Duplicate data is a ubiquitous problem in the data world. It often appears when data from different silos are consolidated. It could be an issue in an analytic project based on data aggregated from various sources. The training data for a machine learning model may have duplicates and unless removed it will have an adverse impact on the model performance. In this post we will go through a simple feed forward neural network based solution for finding duplicates. It’s applicable for any structured data, whether a relational table or a JSON data.

The solution is available in open source project avenir. PyTorch has been used for the NN model. It could easily be reimplemented with TensorFlow.

Near Duplicate Data

The general approach is to pair a record with all other data records and find similarity. If the similarity is above some threshold, the pair of records is considered duplicates. Here are the 2 steps for similarity calculation

Find field pairwise similarity between the 2 records
Aggregate field similarityies

For numeric fields, the field similarity could simply be a normalized difference. For text fields similarity there are various options as below

Edit distance e.g Levenshtein Distance
Vectorize and then cosine similarity

Edit distance algorithms are computationally intensive and and does not scale well for long text. Here are some techniques for vectorization based approaches. Sometimes log of the frequency is taken. The frequencies may also be normalized

Term i.e word frequency inverse document frequency of TF-IDF.
Frequency of character ngrams.

I have chosen a character ngram based approach, which is more appropriate when the data is characterized by small typographical errors.
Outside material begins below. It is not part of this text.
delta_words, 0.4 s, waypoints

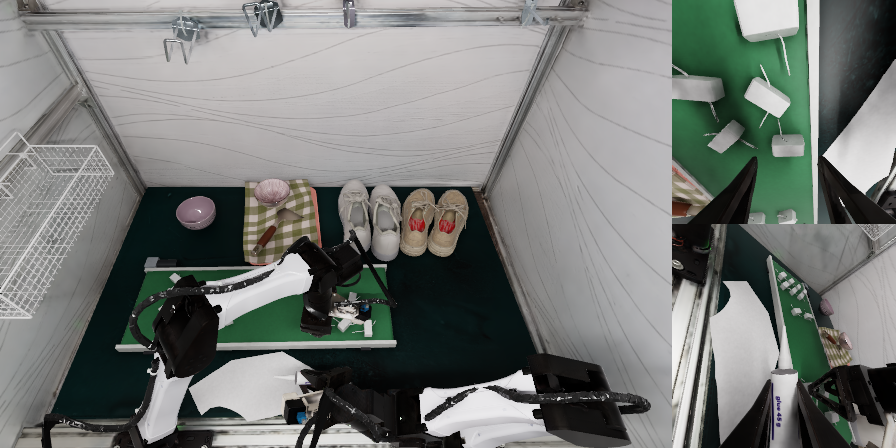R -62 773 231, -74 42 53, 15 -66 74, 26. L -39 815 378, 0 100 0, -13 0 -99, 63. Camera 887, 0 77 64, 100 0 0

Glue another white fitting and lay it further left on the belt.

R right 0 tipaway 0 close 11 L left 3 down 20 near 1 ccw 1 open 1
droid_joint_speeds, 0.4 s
It has the following advantages compared to TF-IDF

Vocabulary size is fixed and the size depends on the number of characters in the ngram. So there is no out of vocabulary issue
It’s more tolerant of typographical errors in data

Field Similarity Aggregation with Machine Learning

The second task for finding record similarities is aggregation of field similarities.There are various techniques for record similarities. Some of the popular metric are listed below

Euclidean
Cosine
Minkowski
Manhattan

All these techniques treat all fields equally, which may not be appropriate for highly nuanced business data. All fields may not be equally relevant. For example, the email ID may be different for same customer data from different sources. We would like to assign varying weights to the different fields.

Instead of guessing the weights we can train a neural network for regression. The training data consists pairs of records and a a target value. If the two records are duplicate the target value is 1 and 0 otherwise. For a positive case, two records are near duplicate. A negative case is generated by pairing a record with any random record, so that the probability being very similar is very low.The input size of the network is the number of fields.If the network has no hidden layer,the edge weights will represent the field weights.

However, we learn the field weights in a data driven way by training a network instead of guessing. Essentially we discover our own custom record similarity metric empirically that’s most appropriate for the data we have.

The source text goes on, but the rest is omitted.